On Thursday local time, Danish shipping giant Maersk released preliminary results for the second quarter. The report showed that despite global geopolitical turbulence in Q2, Maersk’s operating profit still outperformed expectations.
Maersk executives stated that in Q2 this year, shipping demand remained strong in most regions worldwide—except for the United States.
Maersk’s Strong Q2 Performance
As a global shipping leader, Maersk’s performance is widely regarded as a barometer of global trade. The company’s preliminary report revealed that its underlying earnings before interest, taxes, depreciation, and amortization (EBITDA) for Q2 were $2.3 billion, up approximately 7% from $2.14 billion in the same period last year and exceeding analysts’ expectations of $1.97 billion surveyed by LSEG.
Maersk also raised its full-year financial guidance for 2025, stating that this year’s underlying EBITDA is expected to be between $8 billion and $9.5 billion, higher than the previous forecast of $6 billion to $9 billion.
The company projected that global container market volumes would grow by 2% to 4%, up from the earlier forecast of -1% to 4%, indicating more resilient demand in markets worldwide (excluding North America).
The company stated: “Currently, supply disruptions in the Red Sea are expected to persist throughout the year.”
Maersk reported that Q2 revenue rose nearly 3% year-on-year to $13.1 billion. CEO Vincent Clerc noted that the company continues to see container demand far exceeding expectations.
“This was largely driven by the boom in Chinese manufacturing and strong export growth almost everywhere in the world except the U.S. during the quarter. In fact, tariff fluctuations in the U.S. have had some dampening effect (on shipping demand),” Clerc said.
“But overall, outside the U.S., we see sustained, very strong demand, which has driven the earnings and updated forecasts we are able to deliver today.”

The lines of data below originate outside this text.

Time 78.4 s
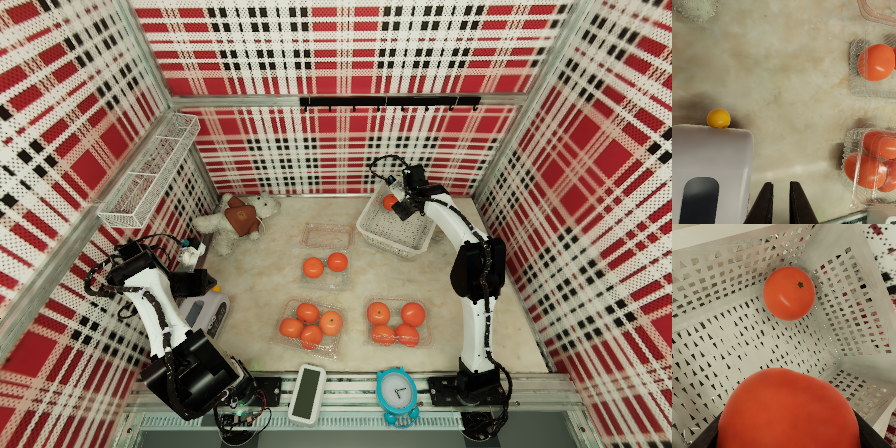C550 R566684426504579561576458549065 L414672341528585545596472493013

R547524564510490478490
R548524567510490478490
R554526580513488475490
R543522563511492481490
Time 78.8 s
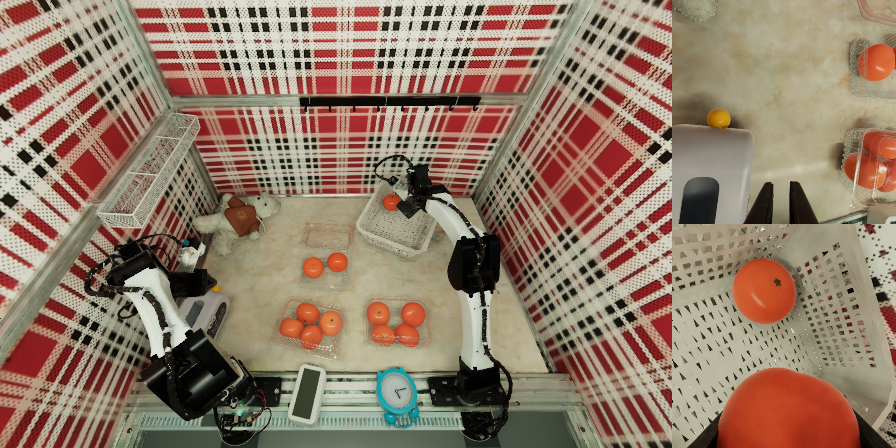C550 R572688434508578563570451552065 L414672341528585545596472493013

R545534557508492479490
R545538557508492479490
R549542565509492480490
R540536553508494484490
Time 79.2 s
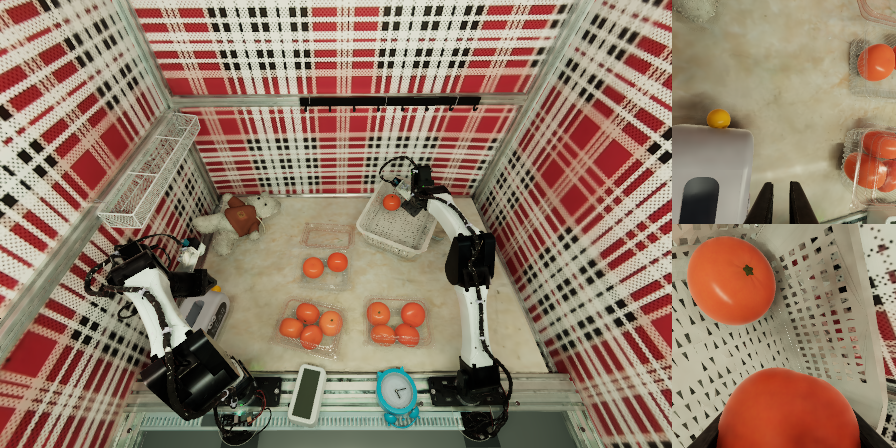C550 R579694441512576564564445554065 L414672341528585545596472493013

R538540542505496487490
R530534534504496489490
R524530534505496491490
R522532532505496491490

It is worth noting that as Maersk released its latest earnings report, the global shipping industry was preparing for a new era of trade complexity, with U.S. President Trump announcing higher tariffs of 10% to 50% on dozens of trading partners.
Currently, major trading partners such as the UK, Japan, and South Korea have secured agreements for lower tariffs than those announced in early April. The EU reached a framework deal to reduce tariffs on most EU goods to 15%.
Other countries have been hit harder by Trump’s trade war. The U.S. imposed tariffs of 50%, 39%, 35%, and 25% on goods from Brazil, Switzerland, Canada, and India, respectively. Additionally, Trump levied an extra 25% tariff on India, citing its acceptance of Russian crude oil as justification.